The code rejecting outliers using IQR has is different from the prior example code in the following ways:

- Creates an array of 100,000 values using a standard normal distribution. I made this change to ensure that the data set would include some outliers as defined by IQR.
- The percentiles have been changed from 95 and five to 75 and 25. This change calculates the values of the quartiles instead of the more extreme percentiles.
`p95`

and`p5`

have been renamed to`q3`

and`q1`

, indicating that they’re no longer tracking the ninety-fifth and fifth percentiles, but are instead tracking the first and third quartiles.- The
**IQR**is calculated by subtracting`q1`

from`q3`

, and printed so you can see the calculated**IQR**. - The code calculates the upper and lower bounds as
`1.5 * IQR`

beyond the first and third quartiles, then prints those bounds. - The code then limits
`random_data`

to all points within the upper and lower bounds as defined using this method, instead of as defined using the ninety-fifth and fifth percentiles.

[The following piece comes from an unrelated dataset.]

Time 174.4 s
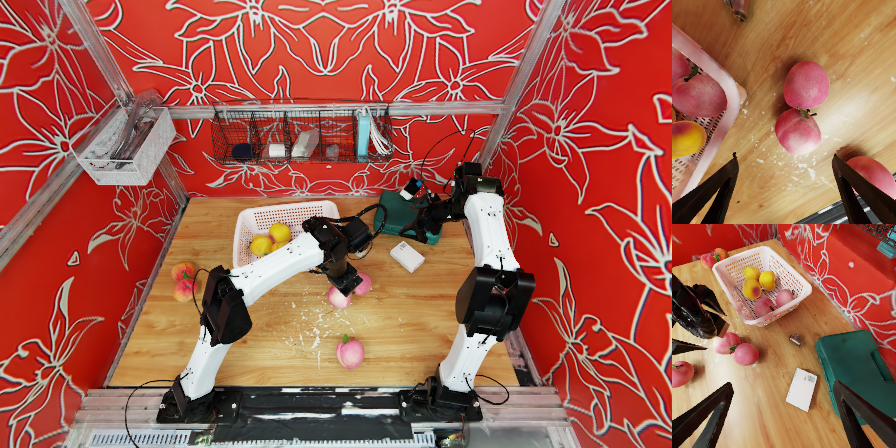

The outputs show that the code follows the same processes with the new requirements. It prints that the third quartile is at approximately`0.68`

, and the first quartile is at approximately `-0.67`

. Given that NumPy’s `standard_normal`

function uses a standard deviation of `1`

, these numbers are almost exactly as expected. The code then prints that the total data set holds 100,000 points. The **IQR** is identified at `1.34`

, which leads to upper and lower bounds of `2.69`

and `-2.68`

. Filtering the code to only values within those two thresholds yields a data set of 99,249 points, indicating that 751 were outside of that range and removed.

And that’s how you do it! You can now think about how to identify outliers through both a practical and statistical approach, how to write generic code to remove outliers and how to evaluate your data set using the common interquartile range metric.